Dear Editor – In the evening of Tuesday 10th of August 2010 One News TV broadcasted an unresearched piece of story that the Independent Democratic Party (IDP) is formed after the general elections in August 2010.
Someone also said in an interview over the SIBC that the IDP is a new party. In Solomon Islands, One News is very new to local politicking and so is the person who stated the same.
The above misinformation obviously needs to be corrected and therefore the IDP Secretariat is obliged to respond to having the local and international media organisations peruse the following brief history of the IDP:
IDP BRIEF HISTORY:
The Independent Democratic Party (IDP) founded its root in the grouping of previous Parliamentarians who were not members of any of the few political parties that contested the national election since 1972.
These non-party MPs were recognised as a Group of Independent Members of Parliament.
In 1997 the group was allocated a Constitutional Office by the late Ulufa'alu-led government.
Before he was knighted by the head of the Commonwealth, Hon. Thomas Ko Chan, MP for West Guadalcanal Constituency at that time, was appointed Leader of the Independent Group in Parliament.
This group contested in the 2001 general election as the Association of Independent Members of Parliament (AIMP).
In 2004 AIMP underwent another name change when it was registered with its own constitution and policies as the Independent Democratic Party (IDP).
Some of its founding MPs were, Sir Tomy Chan, Snyder Rini, the late Edward Huniehu, William Haomae, Allan Paul, David Sitai, the late David Vouza, and a multitude of Party supporters.
IDP has helped to form government three times: 2001, 2006, and in 2008. In 2001, it coalesced with the People’s Alliance Party (PAP).
This was immediately after the civil unrest.
Times were difficult. But under Kemakeza’s leadership, the government managed to complete a full term under the auspices of the Independent Democratic Party (IDP).
Then, in 2006, Hon. Snyder Rini won the election for the Prime Ministership. But there was collusion by certain groups in society to whip up opposition against the Rini-Kemakeza coalition.
Based on unfounded rumours and political machination, groups such as the “people power,” “winds of change,” and “Solomon Island Transparency” with assistance from certain national politicians roused popular angst.
As a result, crowds ran amok and Honiara was burned down.

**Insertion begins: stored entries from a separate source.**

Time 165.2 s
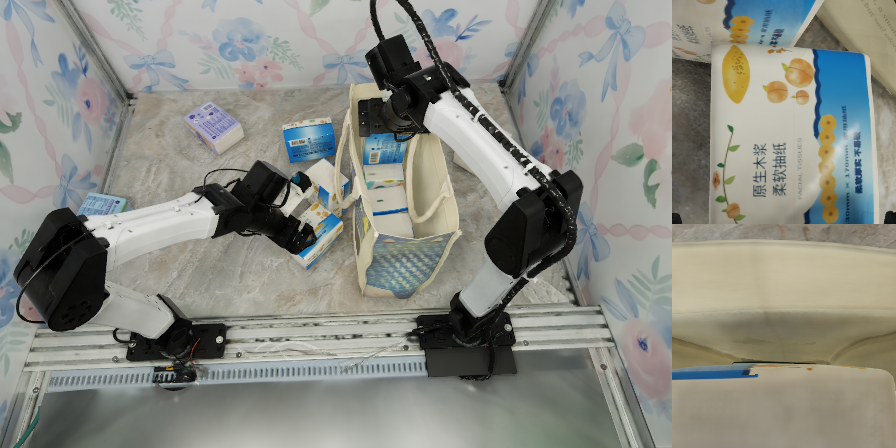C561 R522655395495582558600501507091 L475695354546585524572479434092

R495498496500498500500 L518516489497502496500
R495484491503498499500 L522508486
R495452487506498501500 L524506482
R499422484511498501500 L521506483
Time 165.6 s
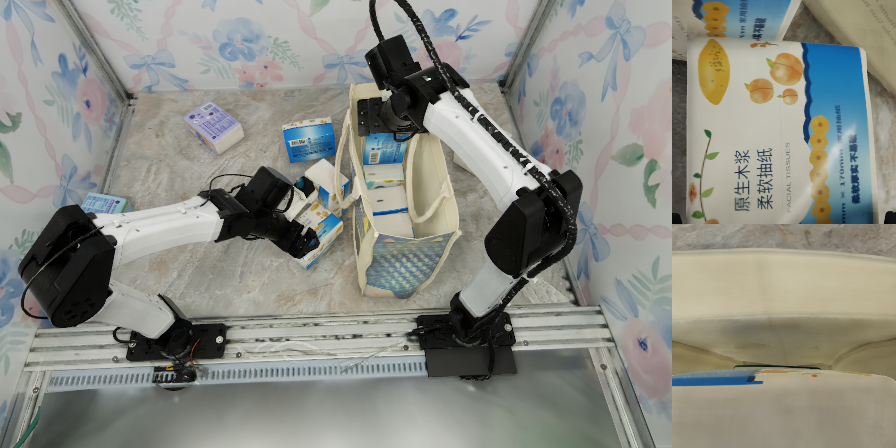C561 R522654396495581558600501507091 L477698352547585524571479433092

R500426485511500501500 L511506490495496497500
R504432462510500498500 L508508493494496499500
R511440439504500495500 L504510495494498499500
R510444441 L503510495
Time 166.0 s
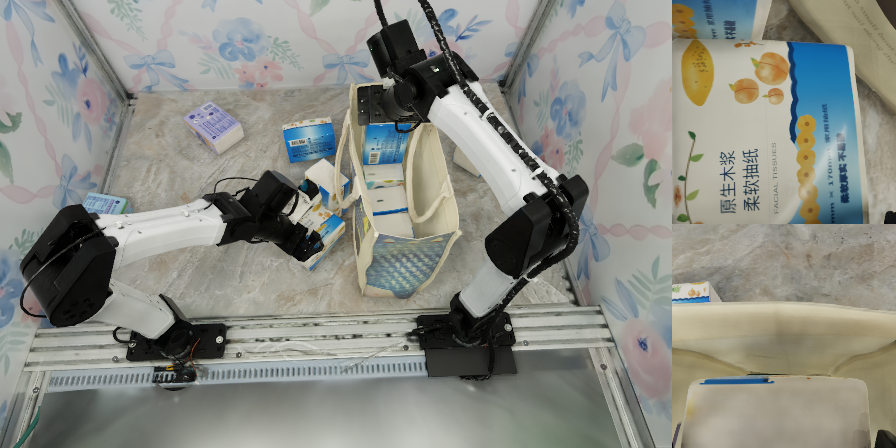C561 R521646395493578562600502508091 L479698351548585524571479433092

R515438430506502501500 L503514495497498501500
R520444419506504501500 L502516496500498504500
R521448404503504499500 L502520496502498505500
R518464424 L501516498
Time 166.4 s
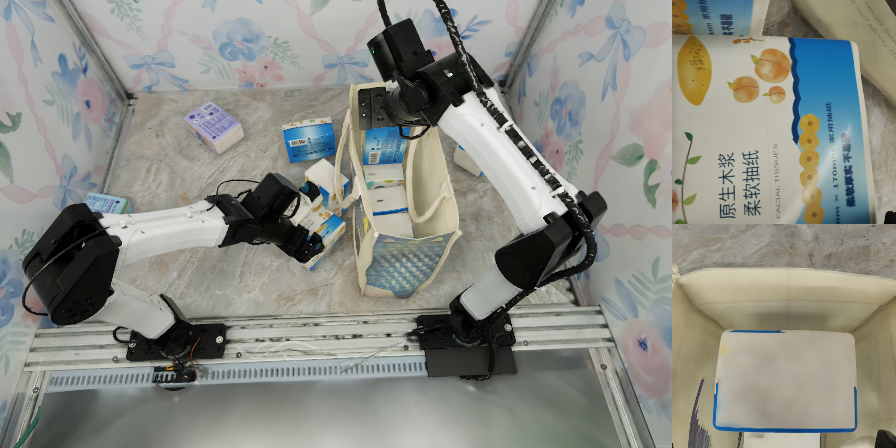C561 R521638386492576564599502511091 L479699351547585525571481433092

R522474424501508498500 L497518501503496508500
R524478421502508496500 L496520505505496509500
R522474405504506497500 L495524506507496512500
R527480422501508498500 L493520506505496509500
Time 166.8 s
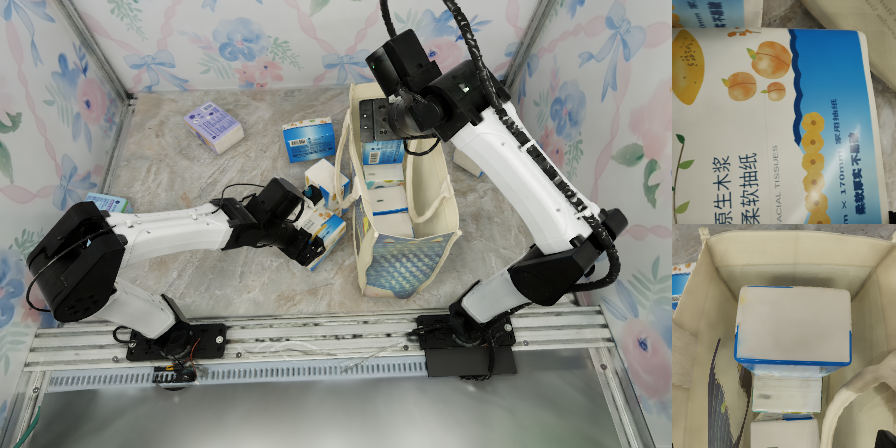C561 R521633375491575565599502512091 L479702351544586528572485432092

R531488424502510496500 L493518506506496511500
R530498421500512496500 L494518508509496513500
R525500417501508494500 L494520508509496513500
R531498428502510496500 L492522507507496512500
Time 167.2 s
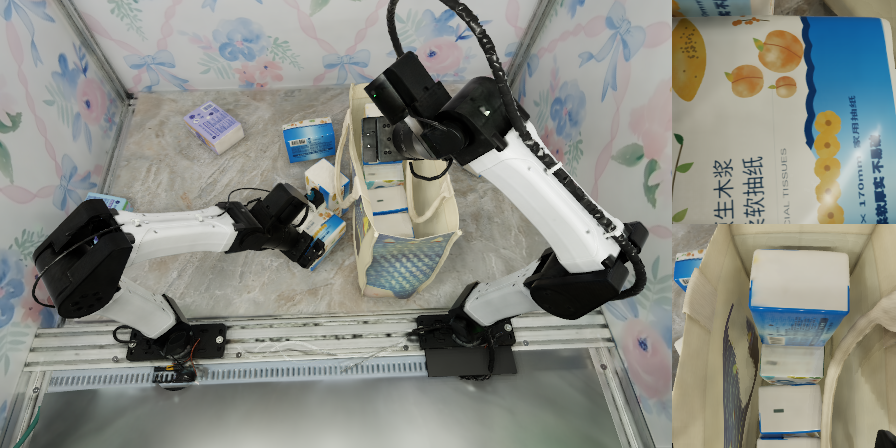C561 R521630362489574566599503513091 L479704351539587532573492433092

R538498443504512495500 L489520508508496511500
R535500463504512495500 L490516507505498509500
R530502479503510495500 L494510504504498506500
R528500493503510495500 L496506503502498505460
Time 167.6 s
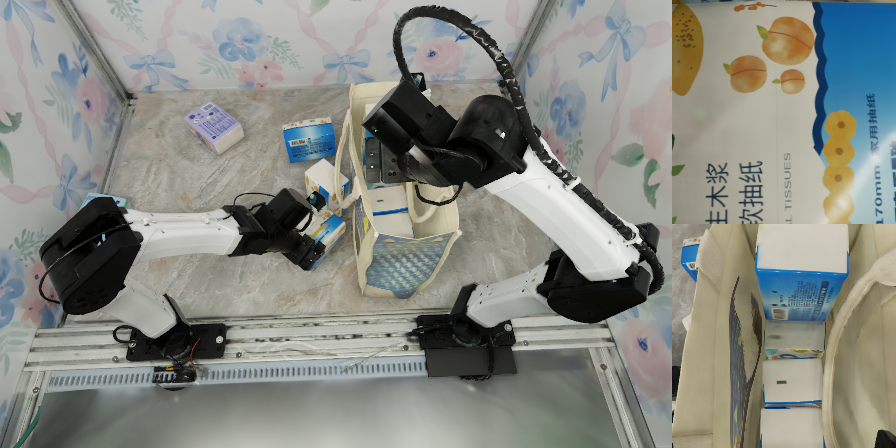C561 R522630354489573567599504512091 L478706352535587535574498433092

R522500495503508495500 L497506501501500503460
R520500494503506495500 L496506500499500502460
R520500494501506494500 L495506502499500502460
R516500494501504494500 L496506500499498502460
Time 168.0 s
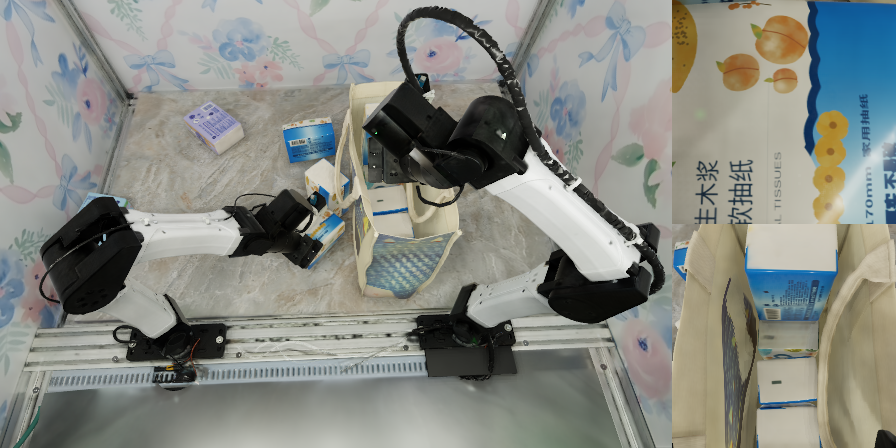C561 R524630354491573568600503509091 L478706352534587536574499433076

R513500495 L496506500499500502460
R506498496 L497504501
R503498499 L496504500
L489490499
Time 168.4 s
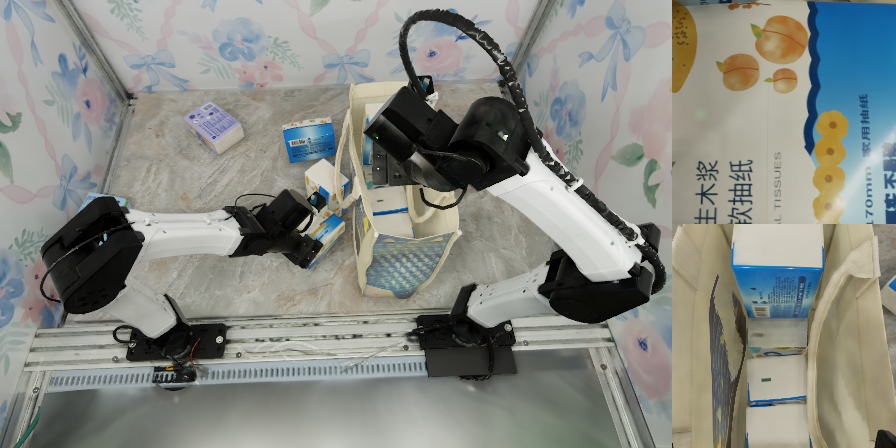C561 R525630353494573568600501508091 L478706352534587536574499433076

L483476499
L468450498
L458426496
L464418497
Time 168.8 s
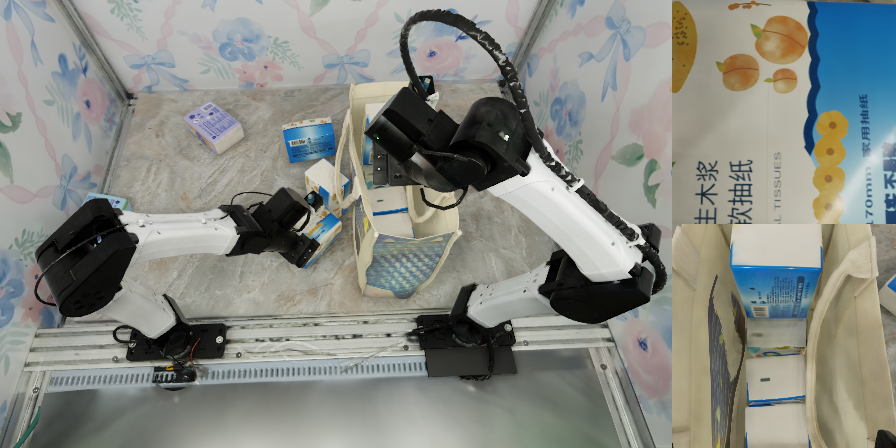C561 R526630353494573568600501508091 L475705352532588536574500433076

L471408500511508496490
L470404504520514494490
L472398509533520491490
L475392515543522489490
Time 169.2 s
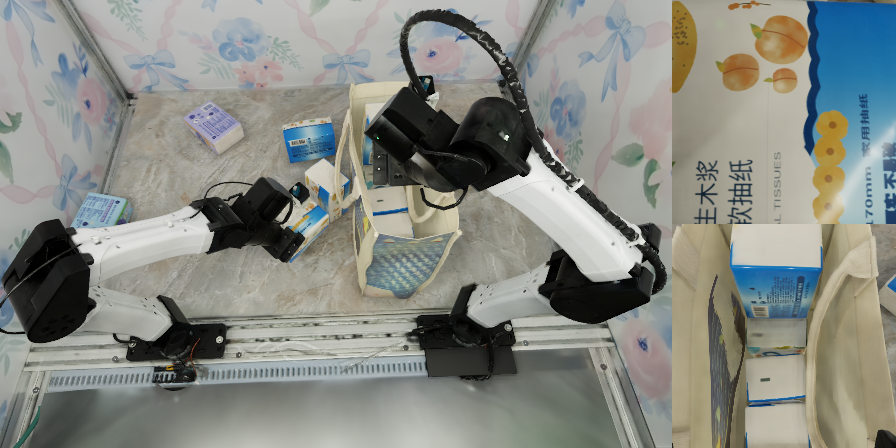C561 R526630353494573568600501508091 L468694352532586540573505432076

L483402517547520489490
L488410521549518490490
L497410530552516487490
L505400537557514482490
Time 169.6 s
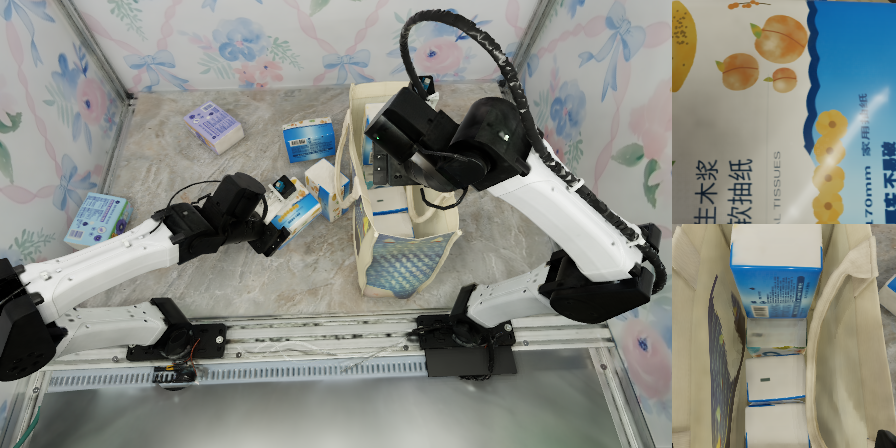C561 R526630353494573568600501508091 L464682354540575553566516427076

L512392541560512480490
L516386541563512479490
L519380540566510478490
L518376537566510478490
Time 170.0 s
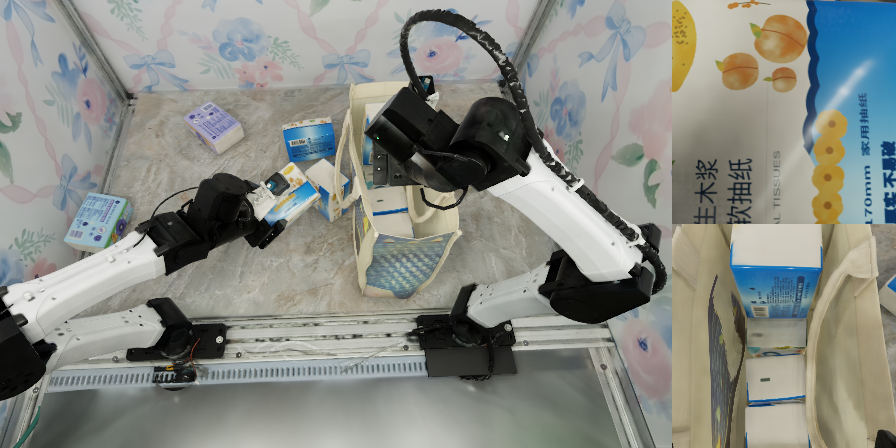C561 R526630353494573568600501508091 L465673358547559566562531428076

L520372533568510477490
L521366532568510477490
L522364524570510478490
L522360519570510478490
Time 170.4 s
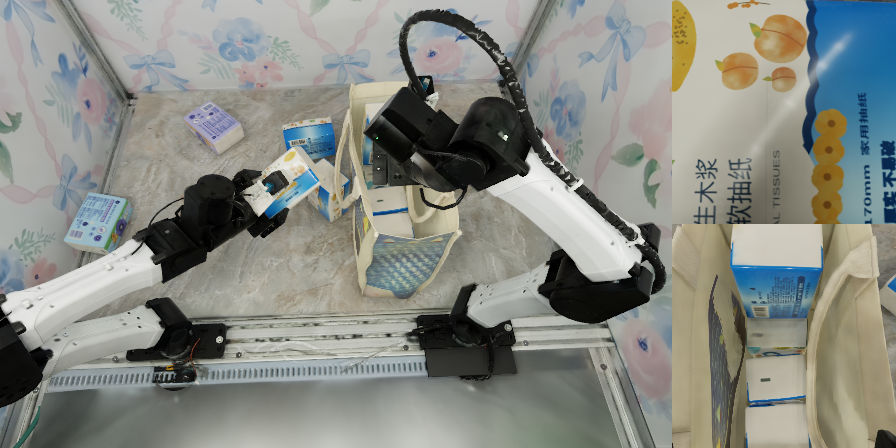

This is popularly known as the April 18 burning of Honiara.
Under pressure, and taking precaution not to exacerbate further trouble, Hon. Rini resigned. Manasseh Sogavare – a populist and controversial MP was elected PM.
However, his tenure was short lived. In late 2007, a vote of no-confidence organised by the Fono-led opposition with the assistance of certain MPs who had defected from the then Sogavare government managed to oust Sogavare from power.
The Sikua government then took over leadership in November 2007. This Sikua administration stayed on until the end of the parliamentary term (April 2010).
During the political hard times when the ethnic tension on Guadalcanal was at its peak, a coup took place in 2000 which instated Mr Sogavare as prime minister and in 2001 a national general election took place and the Kemakeza led Government for Peace, Reconciliation and Unity was installed.
During these years the IDP had played a major role in the restoration of peace to Solomon Islands by bring RAMSI into the country.
The IDP was also an active participant in the talks resulted in the convening of the Townsville Peace Agreement.
In the formation of the previous three governments since 2001, a majority of the MPs were members of the IDP.
With this brief history, the IDP is not new and it has its own way of scoring points when contesting in national general elections.